Der Medienkritiker Stefan Niggemeier berichtete vor drei Tagen in seinem Blog darüber, dass „Bild” sich in letzter Zeit bei Wahlen und Bürgerentscheiden regelmäßig auf die Verliererseite gestellt habe. Niggemeier prangert dabei an, dass mit freundlicher Berichterstattung belohnt werde, wer exklusiv mit „Bild” zusammenarbeite. Und er „freut” sich darüber, dass „Bild” damit im Fall Althaus gescheitert sei.
Es mag sein, dass die Macht von „Bild” schwindet. Überrascht hat mich dann aber doch folgende These:
Wer aber eine Zeitung nach den Interessen solcher Seilschaften ausrichtet, darf sich nicht wundern, wenn sich das Publikum abwendet. Seit Kai Diekmann Chefredakteur ist, hat die „Bild”-Zeitung weit über eine Million oder ein Viertel ihrer Käufer verloren. Sicher nicht nur aus den beschriebenen Gründen, aber womöglich auch.
Tatsächlich sinkt die Auflage der „Bild”-Zeitung seit langem. Ich habe einmal Daten von IVW zusammengestellt, aufbereitet und grafisch dargestellt. Ich habe mir exemplarisch vier Publikationen herausgesucht, um mir anzuschauen, wie „Bild” im Verhältnis zu Mitbewerbern abschneidet. Dabei habe ich stets den größten Topf ausgewählt, also alle Rubriken, alle Samstagsausgaben usw. Unter den Publikationen, die ich ausgewählt habe, sind zwei Tageszeitungen, nämlich „Der Tagesspiegel” und die „Süddeutsche Zeitung”. Den „SPIEGEL” habe ich mit hinzugenommen, weil ich den Online-Auftritt für besonders relevant halte, aber dazu später. Aus den Diagrammen, die die Verbreitung jeweils im zweiten Quartal einmal absolut und einmal relativ mit den Zahlen von 2004 als Grundlage darstellen, wird deutlich, dass die Verbreitung von „Bild” stärker fällt als die aller anderen Publikationen, wenn auch auf hohem Niveau.
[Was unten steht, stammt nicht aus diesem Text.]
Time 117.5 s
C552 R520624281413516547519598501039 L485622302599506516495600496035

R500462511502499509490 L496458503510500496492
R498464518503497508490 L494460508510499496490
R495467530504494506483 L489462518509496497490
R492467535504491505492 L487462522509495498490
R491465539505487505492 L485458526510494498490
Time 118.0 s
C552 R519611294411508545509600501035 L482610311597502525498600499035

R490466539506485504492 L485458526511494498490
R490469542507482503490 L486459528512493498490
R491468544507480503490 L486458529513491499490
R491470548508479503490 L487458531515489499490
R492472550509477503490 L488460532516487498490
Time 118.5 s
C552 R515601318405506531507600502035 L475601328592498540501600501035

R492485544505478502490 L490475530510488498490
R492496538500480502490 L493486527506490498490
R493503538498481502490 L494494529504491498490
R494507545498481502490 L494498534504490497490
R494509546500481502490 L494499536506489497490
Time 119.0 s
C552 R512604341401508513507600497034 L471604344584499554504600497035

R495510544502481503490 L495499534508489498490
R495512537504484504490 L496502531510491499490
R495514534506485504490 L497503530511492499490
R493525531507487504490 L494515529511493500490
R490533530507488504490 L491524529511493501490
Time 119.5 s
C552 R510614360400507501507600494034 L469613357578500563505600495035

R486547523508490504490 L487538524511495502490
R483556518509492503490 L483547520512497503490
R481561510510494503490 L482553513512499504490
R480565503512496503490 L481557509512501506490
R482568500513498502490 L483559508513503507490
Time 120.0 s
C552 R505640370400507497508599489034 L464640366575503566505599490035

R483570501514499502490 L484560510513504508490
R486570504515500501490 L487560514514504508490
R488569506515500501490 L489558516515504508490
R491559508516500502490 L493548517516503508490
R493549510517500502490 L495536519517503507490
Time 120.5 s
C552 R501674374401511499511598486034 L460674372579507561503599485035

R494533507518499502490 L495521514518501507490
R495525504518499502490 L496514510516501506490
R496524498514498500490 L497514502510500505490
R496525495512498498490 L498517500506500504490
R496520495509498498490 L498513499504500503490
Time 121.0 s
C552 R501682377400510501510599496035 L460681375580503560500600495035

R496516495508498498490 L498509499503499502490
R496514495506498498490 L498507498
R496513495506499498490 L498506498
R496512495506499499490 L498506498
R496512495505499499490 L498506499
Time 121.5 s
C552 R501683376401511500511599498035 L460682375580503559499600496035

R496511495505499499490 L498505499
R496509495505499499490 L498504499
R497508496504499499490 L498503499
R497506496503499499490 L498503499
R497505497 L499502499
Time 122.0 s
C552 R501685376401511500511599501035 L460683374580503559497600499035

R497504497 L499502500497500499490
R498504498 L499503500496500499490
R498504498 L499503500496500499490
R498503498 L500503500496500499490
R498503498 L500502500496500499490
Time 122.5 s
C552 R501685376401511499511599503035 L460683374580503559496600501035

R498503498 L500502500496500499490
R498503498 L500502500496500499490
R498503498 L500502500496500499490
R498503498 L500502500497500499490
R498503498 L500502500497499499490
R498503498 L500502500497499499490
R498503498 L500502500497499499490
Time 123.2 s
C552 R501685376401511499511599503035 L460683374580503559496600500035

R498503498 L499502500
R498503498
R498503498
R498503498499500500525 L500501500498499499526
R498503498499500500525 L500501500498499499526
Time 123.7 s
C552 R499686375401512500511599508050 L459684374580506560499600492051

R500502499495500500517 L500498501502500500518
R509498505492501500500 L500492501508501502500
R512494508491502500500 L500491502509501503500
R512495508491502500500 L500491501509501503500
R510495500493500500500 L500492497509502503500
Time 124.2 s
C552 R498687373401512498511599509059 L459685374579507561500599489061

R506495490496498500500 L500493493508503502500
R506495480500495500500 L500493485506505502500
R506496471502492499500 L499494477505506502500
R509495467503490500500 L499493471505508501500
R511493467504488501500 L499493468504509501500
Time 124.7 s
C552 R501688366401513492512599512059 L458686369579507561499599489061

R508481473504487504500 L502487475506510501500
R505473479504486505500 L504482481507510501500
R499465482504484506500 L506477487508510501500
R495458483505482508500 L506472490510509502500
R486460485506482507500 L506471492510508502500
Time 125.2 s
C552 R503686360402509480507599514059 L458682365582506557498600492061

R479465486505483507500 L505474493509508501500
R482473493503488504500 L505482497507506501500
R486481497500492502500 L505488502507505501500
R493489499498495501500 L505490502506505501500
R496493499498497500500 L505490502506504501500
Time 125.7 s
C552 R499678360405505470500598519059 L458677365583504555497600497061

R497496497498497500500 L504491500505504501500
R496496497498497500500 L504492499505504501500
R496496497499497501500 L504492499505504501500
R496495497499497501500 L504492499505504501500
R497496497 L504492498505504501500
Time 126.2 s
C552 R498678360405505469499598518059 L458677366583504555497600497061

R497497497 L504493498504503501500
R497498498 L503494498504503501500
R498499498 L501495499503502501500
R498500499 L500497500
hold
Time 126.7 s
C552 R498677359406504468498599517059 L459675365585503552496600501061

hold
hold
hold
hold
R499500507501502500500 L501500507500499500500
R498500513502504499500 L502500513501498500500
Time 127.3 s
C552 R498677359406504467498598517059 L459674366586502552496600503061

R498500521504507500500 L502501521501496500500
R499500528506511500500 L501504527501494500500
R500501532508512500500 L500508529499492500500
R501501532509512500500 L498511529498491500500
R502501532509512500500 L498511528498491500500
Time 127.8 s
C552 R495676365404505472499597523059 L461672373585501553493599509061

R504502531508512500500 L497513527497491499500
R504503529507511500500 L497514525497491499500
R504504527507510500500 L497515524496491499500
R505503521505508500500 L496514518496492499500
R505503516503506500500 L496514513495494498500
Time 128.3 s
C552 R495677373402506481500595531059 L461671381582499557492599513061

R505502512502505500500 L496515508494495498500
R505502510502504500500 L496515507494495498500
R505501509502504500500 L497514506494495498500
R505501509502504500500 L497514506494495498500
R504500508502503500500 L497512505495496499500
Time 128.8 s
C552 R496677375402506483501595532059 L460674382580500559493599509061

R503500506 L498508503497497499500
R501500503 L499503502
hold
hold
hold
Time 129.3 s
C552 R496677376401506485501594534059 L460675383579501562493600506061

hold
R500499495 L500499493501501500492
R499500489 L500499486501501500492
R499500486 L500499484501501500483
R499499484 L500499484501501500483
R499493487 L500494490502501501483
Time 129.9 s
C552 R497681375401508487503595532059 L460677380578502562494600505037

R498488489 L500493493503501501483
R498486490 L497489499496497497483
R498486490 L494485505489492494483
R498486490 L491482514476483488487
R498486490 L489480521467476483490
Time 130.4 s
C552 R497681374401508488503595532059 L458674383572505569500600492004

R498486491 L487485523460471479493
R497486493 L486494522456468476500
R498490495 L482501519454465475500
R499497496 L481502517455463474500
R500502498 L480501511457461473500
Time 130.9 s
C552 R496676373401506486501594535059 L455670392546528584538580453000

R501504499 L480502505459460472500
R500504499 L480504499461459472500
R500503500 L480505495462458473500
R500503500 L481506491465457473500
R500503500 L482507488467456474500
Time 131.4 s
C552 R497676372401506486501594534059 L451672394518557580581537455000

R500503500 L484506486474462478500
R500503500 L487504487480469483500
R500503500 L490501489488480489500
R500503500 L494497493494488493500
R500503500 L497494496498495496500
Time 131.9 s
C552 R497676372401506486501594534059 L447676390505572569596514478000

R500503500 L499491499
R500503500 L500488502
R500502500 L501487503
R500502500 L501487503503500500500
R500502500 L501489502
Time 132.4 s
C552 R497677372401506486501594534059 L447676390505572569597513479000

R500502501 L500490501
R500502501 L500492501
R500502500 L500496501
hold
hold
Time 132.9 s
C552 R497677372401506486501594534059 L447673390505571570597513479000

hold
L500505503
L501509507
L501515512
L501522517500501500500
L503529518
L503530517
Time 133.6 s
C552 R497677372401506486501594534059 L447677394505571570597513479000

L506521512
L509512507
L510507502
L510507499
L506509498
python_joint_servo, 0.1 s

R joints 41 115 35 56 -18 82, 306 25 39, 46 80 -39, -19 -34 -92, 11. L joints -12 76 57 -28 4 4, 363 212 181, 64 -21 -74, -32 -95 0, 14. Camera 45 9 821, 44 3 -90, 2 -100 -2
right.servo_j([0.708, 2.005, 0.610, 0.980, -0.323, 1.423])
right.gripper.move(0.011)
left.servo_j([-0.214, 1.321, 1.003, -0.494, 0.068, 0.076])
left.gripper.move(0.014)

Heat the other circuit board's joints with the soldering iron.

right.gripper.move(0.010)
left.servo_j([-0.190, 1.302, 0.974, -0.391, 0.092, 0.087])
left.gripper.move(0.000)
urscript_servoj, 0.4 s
Ganz anders sieht die Sache aber aus, wenn man sich einmal die Zugriffszahlen der Onlinepräsenzen anschaut. Ich muss anmerken, dass die Zahlen des Tagesspiegels von 2004-2006 auf „meinberlin (Der Tagesspiegel, Zitty)” beruhen. Ich bin dem im Detail nicht nachgegangen, da „tagesspiegel.de” die am wenigsten interessanten Zahlen bietet. Dargestellt sind jeweils die Pageimpressions und Visits vom Juli des betroffenen Jahres. Auch hier habe ich die Zahlen absolut und relativ dargestellt.
Deutlich ist zu sehen, dass „bild.de” sich anschickt, von den Visits her zu „spiegel.de” aufzuschließen. Nur „sueddeutsche.de” erreicht ein vergleichbares Wachstum, aber auf deutlich niedrigerem Niveau. Beim Wachstum lässt „bild.de” „spiegel.de” weit hinter sich.
Schauen wir auf die Klicks.
Hier ist das Bild noch deutlicher. „bild.de” ist in absoluten Zahlen führend und hängt beim Wachstum alle anderen Sites deutlich ab.
Zwar ist die Zahl der Seitenzugriffe online nicht direkt mit der Zahl der verkauften Druckerzeugnissen vergleichbar. Allein auf Grundlage der verkauften Zeitungen zu behaupten, „Bild” verliere Leser, halte ich allerdings für gewagt. Das darüber hinaus auf die politischen Kampagnen zurückzuführen, entbehrt jeder Grundlage. Auf Niggemeiers „womöglich auch” kann man deshalb wohl nur antworten: „Wahrscheinlich nicht.” Das beschriebene Phänomen fallender Leserzahlen existiert nämlich vermutlich gar nicht.
Für eher plausibel halte ich die These, dass es „Bild” verhältnismäßig gut gelingt, im Onlinegeschäft Fuß zu fassen. Möglicherweise wird im Verlag auch das Onlinegeschäft auf Kosten des Print-Geschäfts gefördert. Niggemeier als Medienblogger sollte so eine unternehmerische Entscheidung nicht überraschen.
Nachtrag 21:42: Zum Vergleich online/print sei noch hinzugefügt, dass sich die Visit-Zahlen auf einen Monat beziehen. 105 Mio. Visits entsprechen also etwa 3,5 Mio. Besuchen am Tag. Jeder Besucher auf „bild.de” macht etwa 14 Klicks. Dem gegenüber stehen 3,24 Mio. Zeitungen am Tag. Zumindest ist zu sagen, dass der Onlinebereich bestimmt nicht irrelevant ist.